Answering follow-up questions, NSO Group called the 50,000 phone number list “exaggerated” and believed the findings were based on “misleading interpretation of leaked data from accessible and overt basic information.” They alleged the information was found through Home Location Register (HLR) services. The HLR refers to a database of essential operating cell networks. These types of registers record the networks and general locations of cellphone users. The major issue now becomes telecommunication safety and security, while still meeting demands of the group’s monetary backings. Karsten Nohl, the chief scientist for Security Research Labs in Berlin said he would not be surprised if NSO Group had access to several countries’ HLR databases. He cautioned “it’s not difficult to get that access. Given the resources of NSO, it’d be crazy to assume that they don’t have [access] from at least a dozen countries…from a dozen counties, you can spy on the rest of the world.”

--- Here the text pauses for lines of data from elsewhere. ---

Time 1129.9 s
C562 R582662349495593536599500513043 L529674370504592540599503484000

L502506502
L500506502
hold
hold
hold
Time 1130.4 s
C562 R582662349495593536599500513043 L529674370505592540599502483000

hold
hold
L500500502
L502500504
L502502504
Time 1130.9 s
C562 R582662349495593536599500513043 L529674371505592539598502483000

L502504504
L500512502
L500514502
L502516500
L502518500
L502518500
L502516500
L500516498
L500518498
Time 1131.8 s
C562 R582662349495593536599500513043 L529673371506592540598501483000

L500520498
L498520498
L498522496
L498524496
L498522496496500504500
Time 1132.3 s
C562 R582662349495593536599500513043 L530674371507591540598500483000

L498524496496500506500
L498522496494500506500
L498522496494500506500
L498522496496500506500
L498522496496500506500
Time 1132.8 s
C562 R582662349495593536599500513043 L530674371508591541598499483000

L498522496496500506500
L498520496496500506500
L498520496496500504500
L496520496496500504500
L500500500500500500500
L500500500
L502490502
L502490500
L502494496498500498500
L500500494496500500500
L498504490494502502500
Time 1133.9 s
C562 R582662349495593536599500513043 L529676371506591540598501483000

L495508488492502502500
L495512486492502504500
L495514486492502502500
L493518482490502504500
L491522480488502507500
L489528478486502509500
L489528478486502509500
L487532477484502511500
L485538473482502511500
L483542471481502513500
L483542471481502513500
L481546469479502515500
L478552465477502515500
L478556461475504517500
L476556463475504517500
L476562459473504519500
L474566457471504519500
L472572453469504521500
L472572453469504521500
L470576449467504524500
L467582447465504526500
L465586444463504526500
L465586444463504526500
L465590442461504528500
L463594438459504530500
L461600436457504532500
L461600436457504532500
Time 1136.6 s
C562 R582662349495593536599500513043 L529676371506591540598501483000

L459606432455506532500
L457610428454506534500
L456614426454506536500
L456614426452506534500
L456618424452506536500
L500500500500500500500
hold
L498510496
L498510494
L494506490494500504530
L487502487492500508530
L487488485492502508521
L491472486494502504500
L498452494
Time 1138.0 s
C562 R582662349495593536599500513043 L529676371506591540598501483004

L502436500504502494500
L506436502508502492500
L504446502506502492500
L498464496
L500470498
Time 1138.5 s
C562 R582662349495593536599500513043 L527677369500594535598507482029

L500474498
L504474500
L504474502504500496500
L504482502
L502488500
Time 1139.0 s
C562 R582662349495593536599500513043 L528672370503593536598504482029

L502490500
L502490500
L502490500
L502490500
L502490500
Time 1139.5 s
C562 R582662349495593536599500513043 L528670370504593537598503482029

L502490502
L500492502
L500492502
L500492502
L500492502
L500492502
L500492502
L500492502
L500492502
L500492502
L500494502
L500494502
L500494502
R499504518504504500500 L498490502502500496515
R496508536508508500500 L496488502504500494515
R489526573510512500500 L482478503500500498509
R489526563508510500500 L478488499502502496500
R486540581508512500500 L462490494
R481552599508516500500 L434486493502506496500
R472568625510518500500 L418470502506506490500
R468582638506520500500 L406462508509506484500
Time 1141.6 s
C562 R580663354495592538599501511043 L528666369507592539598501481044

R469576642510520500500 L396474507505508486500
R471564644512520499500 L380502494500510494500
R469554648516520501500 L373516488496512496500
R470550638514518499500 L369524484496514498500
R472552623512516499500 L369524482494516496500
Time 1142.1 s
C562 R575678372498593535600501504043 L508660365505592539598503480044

The NSO Group is also adamant about their lack of ability to surveil American phones. Although roughly a dozen Americans working overseas were found on the list, no evidence was found of successful spyware penetration. In a statement released by NSO Group regarding access to American numbers, they said “our products, sold to vetted foreign governments, cannot be used to conduct cyber-surveillance within the United States…” It has now become an even longer cat-and-mouse game between cell providers like Apple and other spyware makers, including NSO Group. Apple has spent over 10 years creating and adding new protections for their customers. Head of Apple Security Engineering and Architecture Ivan Krstić affirmed in a statement that they have “led the industry in security innovation and, as a result, security researchers agree iPhone is the safest, most secure consumer mobile device on the market.”
Krstić also explained that the attacks supposedly carried out by NSO Group are extremely expensive to develop and usually used to target very specific individuals. This means that NSO Group is not an overwhelming threat to the majority of iPhone users, but still very much on Apple’s security radar. While the Pegasus spyware isn’t a major concern for most people on a daily basis, it is causing American cyber-security companies to heighten attentiveness to creating a program that deters them and other types of spyware.